Do Services and Staffing in Residential Care Facilities Vary With Residential Needs?. 5.2. What Services Do Residential Care Facilities Offer and Residents Use? Do Services Vary With the Needs of Residents?

07/22/2013

A primary purpose of the study is to determine whether the availability and receipt of nursing and supportive services in RCFs vary with the health and functional characteristics of residents. We expect that people with high health, functional, and cognitive needs will be in facilities that provide more services, and we hypothesize that people with high health and functional needs will receive more services than people with lower levels of need.

Table 1 presents data on the percentage of residents who live in facilities that offer specific services by residents' ADL assistance levels and cognitive status. More facilities will offer a particular service than the percentage of residents who will receive the service, because not all residents will need a particular service. At least 90 percent or more of residents live in RCFs that offer basic health monitoring (blood pressure and weight checks), assistance with ADLs3 and incontinence care, laundry services, and social and recreational activities in the facility. Seventy-five percent to 89 percent of residents live in RCFs that offer special diets and transportation to and from medical appointments, stores, and social and recreational activities outside the facilities. About two-thirds of all residents have access to case management services, and 44 percent have access to social services counseling.
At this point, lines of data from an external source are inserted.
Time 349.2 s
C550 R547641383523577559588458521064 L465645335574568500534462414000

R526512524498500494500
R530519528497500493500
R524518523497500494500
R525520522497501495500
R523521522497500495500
Only 40 percent of residents live in facilities that provide skilled nursing care;4 slightly more than half live in facilities that provide occupational and physical therapy.

In general, when residents are stratified by ADL assistance received, there is little relationship between higher disability level and the likelihood that a resident will live in a facility that offers more services, but that is largely because a very high proportion of facilities report that they offer most services. Individuals with higher disability levels are slightly more likely to live in facilities offering skilled nursing and special diets, but less likely to live in facilities offering various types of transportation and social service counseling. When service availability is examined by cognitive status, a higher proportion of residents with cognitive impairment or behavioral symptoms than those without live in facilities that provide special diets, basic health monitoring, incontinence care, and medical and non-medical transportation.
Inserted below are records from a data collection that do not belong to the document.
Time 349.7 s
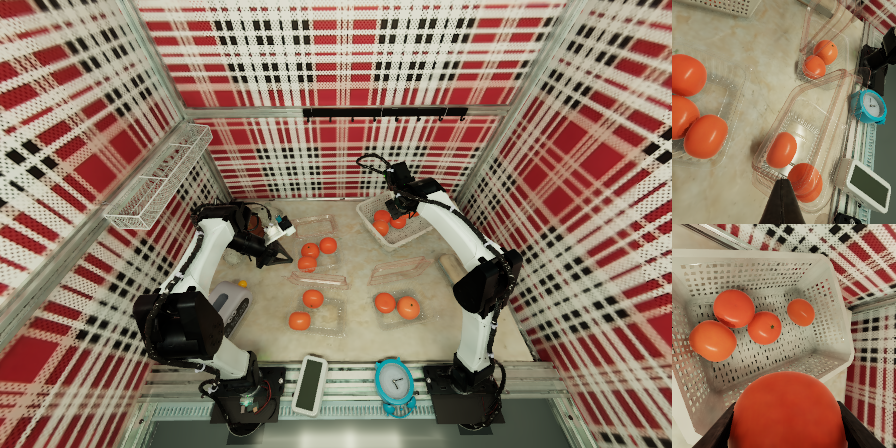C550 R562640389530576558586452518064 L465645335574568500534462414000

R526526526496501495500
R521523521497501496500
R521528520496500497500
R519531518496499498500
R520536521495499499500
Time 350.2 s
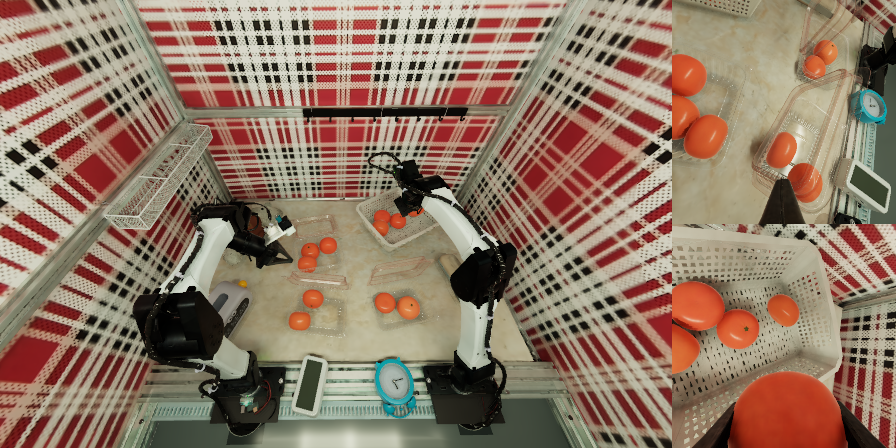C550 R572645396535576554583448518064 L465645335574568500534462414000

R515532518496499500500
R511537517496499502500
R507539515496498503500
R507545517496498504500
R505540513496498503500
Table 2 presents data on service use by resident functional and cognitive status. At least 75 percent of residents receive basic health monitoring and assistance with bathing; 69.2 percent receive assistance with ADLs, 59.0 percent use transportation to and from medical appointments; 37.6 percent receive incontinence care; and 30.7 percent receive special meals. Only a small proportion of residents receive skilled nursing care and social service counseling: 12.5 percent and 15.8 percent, respectively.
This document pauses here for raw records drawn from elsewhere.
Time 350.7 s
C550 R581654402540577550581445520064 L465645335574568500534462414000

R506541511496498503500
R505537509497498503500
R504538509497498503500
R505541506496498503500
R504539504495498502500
There is a strong relationship between resident disability level and use of services. With the exception of transportation to medical appointments and social service counseling, residents with higher ADL dependence were more likely to use a variety of services, including special diets, skilled nursing, basic health monitoring, assistance with ADLs, incontinence care, social service counseling, personal laundry services, and social or recreational services in the facility. For example, among residents who do not receive any ADL assistance, only 5.7 percent receive skilled nursing services in the facility, compared with 10.1 percent of those receiving assistance with one or two ADLs and 19.6 percent of those in the three or more ADLs assistance group. A significantly higher proportion of residents in the cognitively impaired group (i.e., diagnosed with Alzheimer's disease or dementia, exhibited behavioral symptoms, or had memory impairment) received skilled nursing, health monitoring, assistance with ADLs, incontinence care, and special diets compared with those not so impaired. Figure 12 compares service availability and use for residents receiving assistance with three or more ADLs. Among these residents, 42 percent live in facilities that offer skilled nursing care, but only 20 percent are using this service. Whereas 97 percent of this highly disabled population lives in facilities that offer basic health monitoring (e.g., regular blood pressure and weight checks), 82 percent receive the service.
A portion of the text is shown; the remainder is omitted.